The EPA wants the state to use an E. coli standard, but Myers said sticking with a fecal coliform standard allows the DEP to draw on decades of data from hundreds of monitors around the state.
Larry Merrill, a division chief in the EPA's watershed protection division in Philadelphia, said the agency has been recommending that states adopt its E. coli standard since the mid-1980s.
"We would feel much more comfortable with the state's monitoring program if they could increase the number of streams for which they have bacteriological data," Merrill said.
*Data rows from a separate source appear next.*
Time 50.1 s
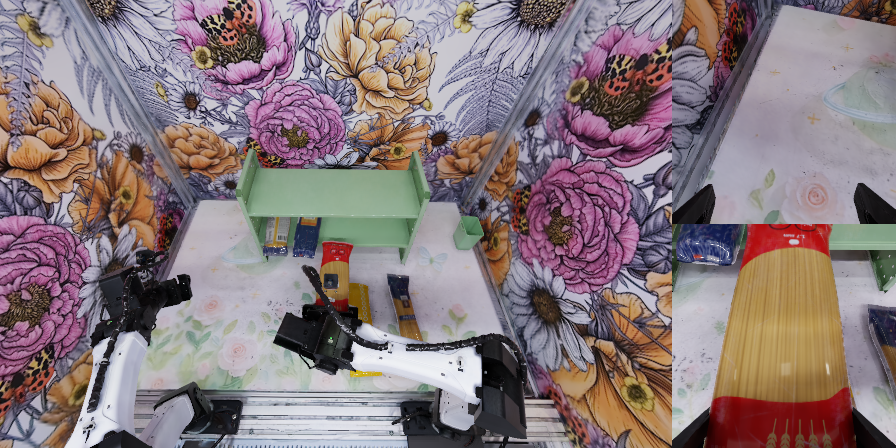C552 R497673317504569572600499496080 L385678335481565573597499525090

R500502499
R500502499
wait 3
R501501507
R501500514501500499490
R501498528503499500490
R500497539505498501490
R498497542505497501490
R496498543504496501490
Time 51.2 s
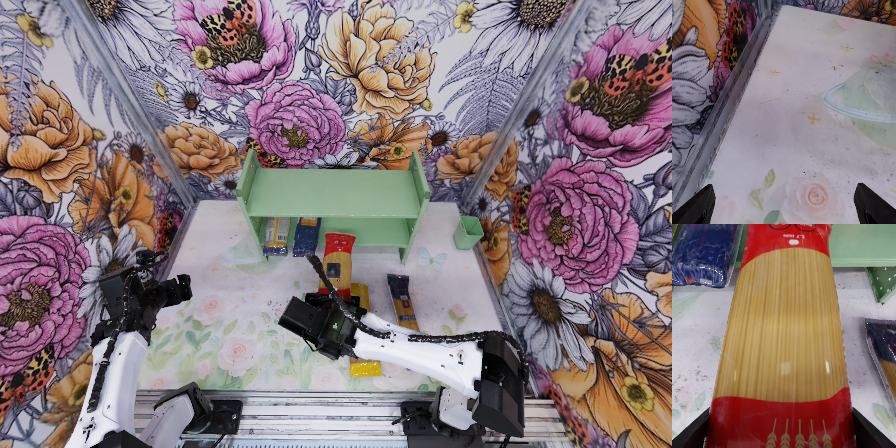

He said a $75,000 federal-state pilot study of streams in Allegheny County is planned for next summer to work out a bacteriological assessment protocol that can be used statewide.
Volunteers needed
William Luneburg, director of the University of Pittsburgh's environmental law program, said the state is moving too slowly in identifying impaired streams. He said Pennsylvania will have to increase its reliance on non-governmental organizations and individuals to collect water quality data in a timely manner.
There are hundreds of volunteer organizations in the state but few are stepping forward to do bacteriological testing because such tests require some level of technical training. Shertzer said the DEP has mailed 466 letters to watershed organizations, environmental groups and local governments asking for such help but received only nine responses. It used data from seven of those in compiling its 2004 assessment report.
Collins said an independent Allegheny County watershed association or government-supported authority is needed to collect, analyze and publicize water quality data about the region's network of rivers and streams.
A model for such an organization is the Charles River Watershed Association, which has monitored water quality since 1995 along the Charles and its tributaries near Boston using 80 volunteers.
"We need a rigorous assessment and an advocate for the region's natural systems," Collins said, "and now it's not entirely clear if anyone or any agency is doing that."